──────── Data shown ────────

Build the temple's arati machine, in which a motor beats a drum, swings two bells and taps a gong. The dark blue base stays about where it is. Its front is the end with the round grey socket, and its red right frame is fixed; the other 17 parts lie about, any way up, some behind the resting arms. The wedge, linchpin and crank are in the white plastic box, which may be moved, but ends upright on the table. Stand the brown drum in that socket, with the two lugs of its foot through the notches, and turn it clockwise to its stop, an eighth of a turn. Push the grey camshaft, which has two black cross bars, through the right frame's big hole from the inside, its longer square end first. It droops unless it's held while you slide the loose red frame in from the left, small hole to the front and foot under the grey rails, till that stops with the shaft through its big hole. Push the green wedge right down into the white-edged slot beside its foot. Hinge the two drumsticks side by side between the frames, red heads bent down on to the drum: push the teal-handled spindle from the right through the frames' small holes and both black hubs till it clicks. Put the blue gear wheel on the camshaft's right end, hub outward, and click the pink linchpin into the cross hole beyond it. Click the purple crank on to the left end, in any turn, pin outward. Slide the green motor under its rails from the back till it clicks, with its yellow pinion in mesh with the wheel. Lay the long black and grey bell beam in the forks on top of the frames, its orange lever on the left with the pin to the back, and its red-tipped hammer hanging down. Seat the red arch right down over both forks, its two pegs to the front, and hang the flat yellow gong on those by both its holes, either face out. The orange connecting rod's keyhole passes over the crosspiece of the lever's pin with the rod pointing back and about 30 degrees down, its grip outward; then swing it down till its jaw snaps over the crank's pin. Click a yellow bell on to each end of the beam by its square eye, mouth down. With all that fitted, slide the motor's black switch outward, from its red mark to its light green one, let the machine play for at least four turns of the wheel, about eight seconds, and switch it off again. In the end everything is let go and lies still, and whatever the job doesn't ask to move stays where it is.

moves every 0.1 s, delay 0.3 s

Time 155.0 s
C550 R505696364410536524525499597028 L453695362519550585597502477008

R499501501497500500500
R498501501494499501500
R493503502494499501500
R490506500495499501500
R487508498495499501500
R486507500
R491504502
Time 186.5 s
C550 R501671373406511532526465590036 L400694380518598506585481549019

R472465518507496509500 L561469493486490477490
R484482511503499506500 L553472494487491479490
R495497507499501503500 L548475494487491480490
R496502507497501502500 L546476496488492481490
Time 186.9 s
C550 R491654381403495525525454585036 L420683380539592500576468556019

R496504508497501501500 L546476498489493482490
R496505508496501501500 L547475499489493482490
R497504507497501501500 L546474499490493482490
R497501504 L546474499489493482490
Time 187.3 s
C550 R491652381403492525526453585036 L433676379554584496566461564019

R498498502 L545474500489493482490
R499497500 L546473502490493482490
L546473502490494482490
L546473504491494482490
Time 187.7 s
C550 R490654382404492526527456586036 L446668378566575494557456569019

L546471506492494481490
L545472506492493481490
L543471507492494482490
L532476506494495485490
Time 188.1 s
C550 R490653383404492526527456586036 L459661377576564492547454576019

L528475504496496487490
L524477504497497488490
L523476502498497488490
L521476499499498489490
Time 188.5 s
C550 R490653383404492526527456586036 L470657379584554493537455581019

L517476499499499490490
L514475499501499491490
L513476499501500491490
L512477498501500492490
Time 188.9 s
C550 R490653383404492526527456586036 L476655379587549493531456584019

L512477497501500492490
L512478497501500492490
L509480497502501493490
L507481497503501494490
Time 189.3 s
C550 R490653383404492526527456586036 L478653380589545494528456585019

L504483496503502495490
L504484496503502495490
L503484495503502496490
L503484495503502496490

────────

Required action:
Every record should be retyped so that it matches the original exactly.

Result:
Build the temple's arati machine, in which a motor beats a drum, swings two bells and taps a gong. The dark blue base stays about where it is. Its front is the end with the round grey socket, and its red right frame is fixed; the other 17 parts lie about, any way up, some behind the resting arms. The wedge, linchpin and crank are in the white plastic box, which may be moved, but ends upright on the table. Stand the brown drum in that socket, with the two lugs of its foot through the notches, and turn it clockwise to its stop, an eighth of a turn. Push the grey camshaft, which has two black cross bars, through the right frame's big hole from the inside, its longer square end first. It droops unless it's held while you slide the loose red frame in from the left, small hole to the front and foot under the grey rails, till that stops with the shaft through its big hole. Push the green wedge right down into the white-edged slot beside its foot. Hinge the two drumsticks side by side between the frames, red heads bent down on to the drum: push the teal-handled spindle from the right through the frames' small holes and both black hubs till it clicks. Put the blue gear wheel on the camshaft's right end, hub outward, and click the pink linchpin into the cross hole beyond it. Click the purple crank on to the left end, in any turn, pin outward. Slide the green motor under its rails from the back till it clicks, with its yellow pinion in mesh with the wheel. Lay the long black and grey bell beam in the forks on top of the frames, its orange lever on the left with the pin to the back, and its red-tipped hammer hanging down. Seat the red arch right down over both forks, its two pegs to the front, and hang the flat yellow gong on those by both its holes, either face out. The orange connecting rod's keyhole passes over the crosspiece of the lever's pin with the rod pointing back and about 30 degrees down, its grip outward; then swing it down till its jaw snaps over the crank's pin. Click a yellow bell on to each end of the beam by its square eye, mouth down. With all that fitted, slide the motor's black switch outward, from its red mark to its light green one, let the machine play for at least four turns of the wheel, about eight seconds, and switch it off again. In the end everything is let go and lies still, and whatever the job doesn't ask to move stays where it is.

moves every 0.1 s, delay 0.3 s

Time 155.0 s
C550 R505696364410536524525499597028 L453695362519550585597502477008

R499501501497500500500
R498501501494499501500
R493503502494499501500
R490506500495499501500
R487508498495499501500
R486507500
R491504502
Time 186.5 s
C550 R501671373406511532526465590036 L400694380518598506585481549019

R472465518507496509500 L561469493486490477490
R484482511503499506500 L553472494487491479490
R495497507499501503500 L548475494487491480490
R496502507497501502500 L546476496488492481490
Time 186.9 s
C550 R491654381403495525525454585036 L420683380539592500576468556019

R496504508497501501500 L546476498489493482490
R496505508496501501500 L547475499489493482490
R497504507497501501500 L546474499490493482490
R497501504 L546474499489493482490
Time 187.3 s
C550 R491652381403492525526453585036 L433676379554584496566461564019

R498498502 L545474500489493482490
R499497500 L546473502490493482490
L546473502490494482490
L546473504491494482490
Time 187.7 s
C550 R490654382404492526527456586036 L446668378566575494557456569019

L546471506492494481490
L545472506492493481490
L543471507492494482490
L532476506494495485490
Time 188.1 s
C550 R490653383404492526527456586036 L459661377576564492547454576019

L528475504496496487490
L524477504497497488490
L523476502498497488490
L521476499499498489490
Time 188.5 s
C550 R490653383404492526527456586036 L470657379584554493537455581019

L517476499499499490490
L514475499501499491490
L513476499501500491490
L512477498501500492490
Time 188.9 s
C550 R490653383404492526527456586036 L476655379587549493531456584019

L512477497501500492490
L512478497501500492490
L509480497502501493490
L507481497503501494490
Time 189.3 s
C550 R490653383404492526527456586036 L478653380589545494528456585019

L504483496503502495490
L504484496503502495490
L503484495503502496490
L503484495503502496490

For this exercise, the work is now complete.